Brad’s Drink: How a Small-Town Pharmacist Invented Pepsi

In 1893, in the back of a pharmacy in New Bern, North Carolina, a young chemist named Caleb Bradham was mixing something he thought might make people feel a little better.

He called it Brad’s Drink.

It was sweet, bubbly, and built around a blend of sugar, water, caramel, and kola nuts — the kind of concoction a curious pharmacist might put together at a soda fountain, more experiment than enterprise. Bradham believed a good-tasting drink could aid digestion and boost energy. He sold it to customers who came in for their prescriptions and stayed for the soda.

It worked. Word spread. By 1898 he had given it a new name — Pepsi-Cola, a nod to the pepsin enzymes and kola nuts in the formula — and by 1902 he had incorporated the Pepsi-Cola Company right there in New Bern.

The rest is the kind of history that’s easy to take for granted because the ending is so familiar. One of the two dominant soft drink brands in the world started not in a factory or a corporate laboratory, but in the back room of a small-town drugstore, invented by a man who was simply trying to make something people would enjoy.

New Bern Today

The original pharmacy on Middle Street is long gone, but New Bern has held onto the story. The birthplace of Pepsi is marked and open to visitors — a small museum and gift shop on the site where Bradham once mixed his tonic, run by the local Pepsi bottling company. It’s the kind of stop that takes maybe an hour and leaves you thinking about the distance between a soda fountain experiment and a global brand.

New Bern itself is worth the detour.
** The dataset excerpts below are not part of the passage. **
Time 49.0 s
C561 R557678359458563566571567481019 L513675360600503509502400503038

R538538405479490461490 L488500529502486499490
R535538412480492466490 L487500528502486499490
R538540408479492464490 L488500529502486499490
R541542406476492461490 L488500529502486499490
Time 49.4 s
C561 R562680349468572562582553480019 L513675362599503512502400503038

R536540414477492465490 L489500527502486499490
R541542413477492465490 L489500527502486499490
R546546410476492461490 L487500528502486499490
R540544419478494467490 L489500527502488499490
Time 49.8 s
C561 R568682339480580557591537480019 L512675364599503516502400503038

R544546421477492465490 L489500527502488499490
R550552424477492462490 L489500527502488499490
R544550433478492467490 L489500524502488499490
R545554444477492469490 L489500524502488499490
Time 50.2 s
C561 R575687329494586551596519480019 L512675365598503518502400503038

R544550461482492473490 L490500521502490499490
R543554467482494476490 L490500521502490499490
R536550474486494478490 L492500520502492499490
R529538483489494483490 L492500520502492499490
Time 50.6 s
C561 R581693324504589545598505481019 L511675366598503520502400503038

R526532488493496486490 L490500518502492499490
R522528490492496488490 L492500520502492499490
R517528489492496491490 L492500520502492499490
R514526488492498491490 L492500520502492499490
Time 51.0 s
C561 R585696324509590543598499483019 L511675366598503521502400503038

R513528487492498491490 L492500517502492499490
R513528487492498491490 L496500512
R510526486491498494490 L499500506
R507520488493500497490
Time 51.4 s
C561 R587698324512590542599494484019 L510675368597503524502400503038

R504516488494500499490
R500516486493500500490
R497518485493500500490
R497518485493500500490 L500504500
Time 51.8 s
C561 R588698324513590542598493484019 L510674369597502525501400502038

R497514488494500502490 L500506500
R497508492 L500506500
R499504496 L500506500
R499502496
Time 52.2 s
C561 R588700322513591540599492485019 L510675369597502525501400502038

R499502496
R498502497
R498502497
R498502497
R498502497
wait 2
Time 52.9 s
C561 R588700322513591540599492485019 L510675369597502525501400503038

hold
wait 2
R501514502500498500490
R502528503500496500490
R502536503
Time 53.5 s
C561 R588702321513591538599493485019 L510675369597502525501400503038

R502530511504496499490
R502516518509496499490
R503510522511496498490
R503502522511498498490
It’s one of the oldest towns in North Carolina, with a well-preserved colonial downtown, a waterfront on the Neuse River, and the kind of walkable historic district that rewards slow exploration. The Pepsi birthplace fits naturally into a town that has clearly made peace with its own history — keeping it visible without letting it overwhelm everything else.

Caleb Bradham never got to enjoy the full arc of what he started. The company he founded went bankrupt in 1923, undone by wildly fluctuating sugar prices after World War I. He sold the Pepsi-Cola trademark and spent the rest of his life back in New Bern, working as a pharmacist.

He mixed a good drink, though. You have to give him that.